A hammer and chisel were required to get inside and snow lay in a 30-foot drift against a wall. Windows were smashed and the only recent visitors had been flocks of pigeons and druggies whose detritus was scattered around. All the wiring had been stripped.
The make-do-and mend approach to turn things round blended cheek with adaptability.
Today, the auditorium's stepped flooring was once boarding belonging to a supermarket. "It was around the new Sainsbury's in Wakefield. I asked if I could have it when they were finished with it." The stage is constructed from pallets for which the Redfearn National Glass Company had no further use. A joiner put in the bar for nothing.
Trust volunteers brought their own special skills and the trust purchased the theatre from John for the same price he paid. He is now a trustee and has just been made president. As a figurehead, he will have more time to expand his writing horizons.
This autumn the Lamproom is putting on a trilogy of plays he wrote some time ago set in the Sixties. He won't be there to see them. In September he is off to Los Angeles for six months to find out more about how they write for television.
"I've got some writing pals over there who work for some of the big network comedy shows. The writers are in teams and it's amazing seeing at first hand how the shows come together. I'll be doing some writing on my own there. But I'm 58, maybe a bit too old to make it in television."
For the amateurs who come to have a go in the Mystery Plays, it's often a never-to-be-forgotten experience.

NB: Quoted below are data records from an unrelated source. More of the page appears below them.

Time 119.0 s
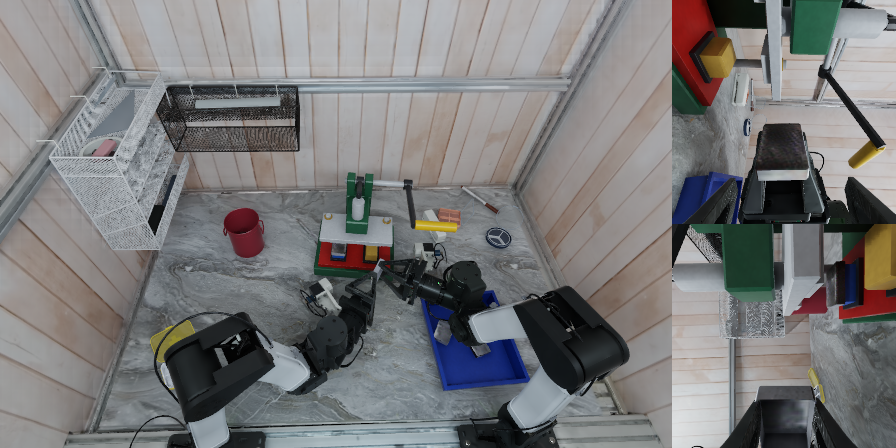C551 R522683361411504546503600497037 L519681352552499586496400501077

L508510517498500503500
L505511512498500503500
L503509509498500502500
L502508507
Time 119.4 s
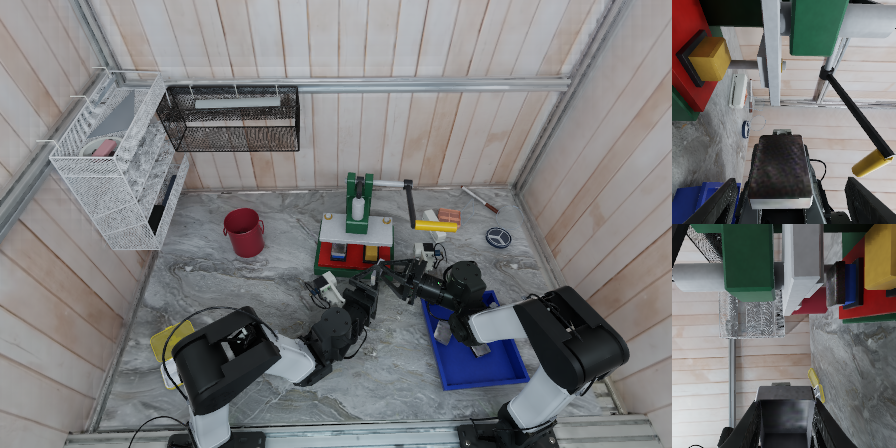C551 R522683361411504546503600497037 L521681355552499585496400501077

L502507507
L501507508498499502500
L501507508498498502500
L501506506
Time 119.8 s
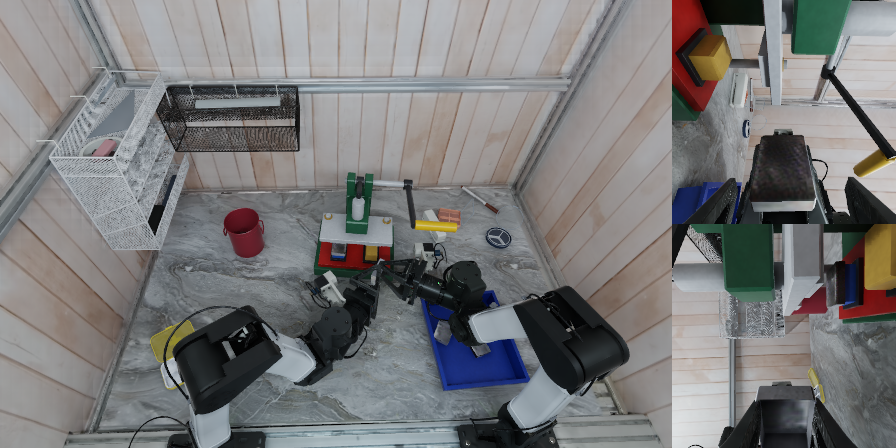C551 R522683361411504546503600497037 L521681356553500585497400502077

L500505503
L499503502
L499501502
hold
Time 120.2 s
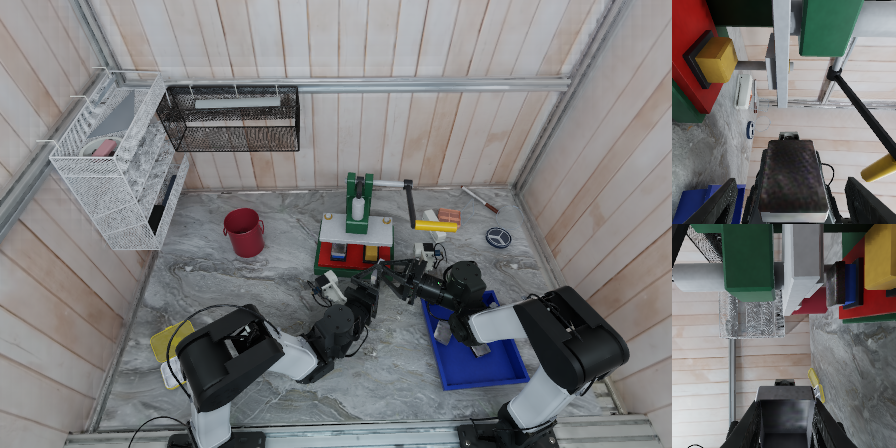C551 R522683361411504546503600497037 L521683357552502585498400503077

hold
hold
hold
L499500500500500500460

"A chap of six foot three and 18 stone came towards me in Barnsley market," says John. "He was all tattoos and bulging muscles. I went to step aside but he said, 'Remember me? I were a wave in 1983. I'd never done anything like that in me life. I never did again. Me mam's still got the photos on the mantlepiece'."
John's job, once a production is underway, is to think on his feet. "One night I counted 10 disciples. I asked the others about the missing two and they said, 'they've gone to a Queen concert'. I thought the audience were going to notice this when we got to the Last Supper and in the interval found two people in the audience to make up the dozen."
Another year, when John had a main part, his car broke down on the motorway as he drove to a performance.
He jumped out and ran across fields to the nearest house, calling out to a man in the garden: "Good evening, I'm Noah!" The man he was hailing turned out to be Arthur Scargill, who obliged by giving Noah a lift so he was just in time to catch the Ark.